A unit trust is managed by a professional fund manager or an investment company. The return on investments or profits that will be realized depends on the skills of the managers that is in charge of the fund. Usually, unit trusts invest in financial assets that generate profit such as securities, mortgages, properties and other financial instruments. The specific objective of unit trusts is to provide profits for investors. Unit trusts are constituted under a trust deed. In the United Kingdom, unit trusts are also called 'mutual funds'. Examples of countries where unit trusts are operated include; Ireland, Canada, Fiji, U.K, New Zealand, Singapore, Kenya, Australia and South Africa. Here are some key points you should know about unit trusts;
- Unit trusts are managed funds pooled from investors, they are known as unincorporated mutual funds.

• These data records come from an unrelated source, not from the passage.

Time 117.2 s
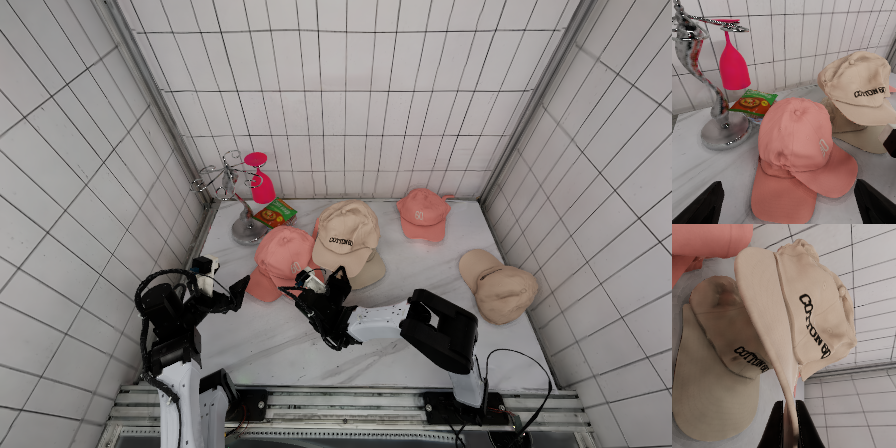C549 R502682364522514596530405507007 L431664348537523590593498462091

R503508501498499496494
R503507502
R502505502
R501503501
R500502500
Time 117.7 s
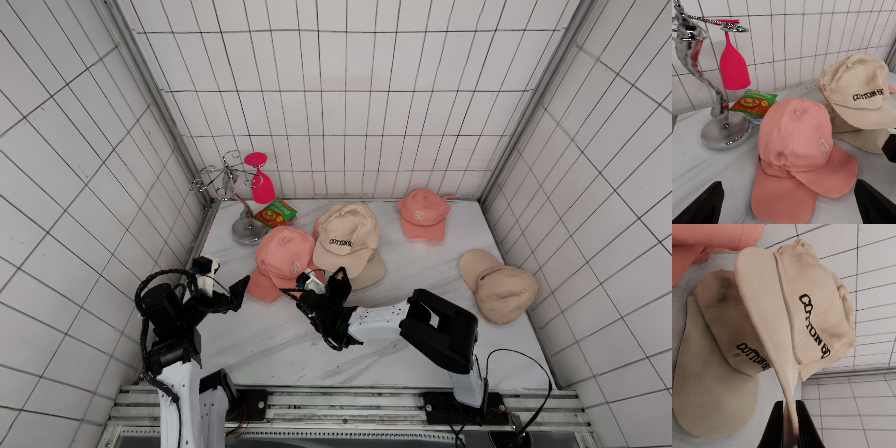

- Profits generated by unit trusts are not reinvested, they are distributed to individual unit owners of the trust.
- Unit trusts are constituted under a trust deed.

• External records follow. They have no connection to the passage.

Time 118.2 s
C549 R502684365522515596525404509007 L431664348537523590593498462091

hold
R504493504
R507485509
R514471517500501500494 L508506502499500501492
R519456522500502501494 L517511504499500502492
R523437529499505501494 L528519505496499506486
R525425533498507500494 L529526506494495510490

- The trust's beneficiary is the investor.
- Across countries and regions, distinct definitions are given to unit trust. In the U.K for instance, unit trusts are also 'mutual funds'.
How Unit Trusts Operate
A unit trust's portfolio is a diversified portfolio that comprises of a range of assets. The value of the assets in the portfolio are revealed through the number of issued units multiplied by the price per unit. A unit trust is often managed by a professional fund manager in exchange for a fee. The management fee, transaction fee and other expenses are deducted when calculating the underlying value of assets in the portfolio. Every unit trust has an objective which inform the management goals of the fund manager. In most cases, making a profit is the ultimate goal of unit trusts. Owners of units trusts are called unit holders, they are stakeholders in the trust.
How Unit Trusts Make Money
There are different ways fund managers make money for unit trusts. Aside from investing in financial assets that generate profits, there are other techniques. Unit trusts are open-ended, they have different units with different prices, also, additional units can be added to the trust. A major way through which fund managers make money is from the bid-offer spread which is the difference between the offer price and the bid price. The offer price is the price that the unit if purchased and the bid price is the price it is sold.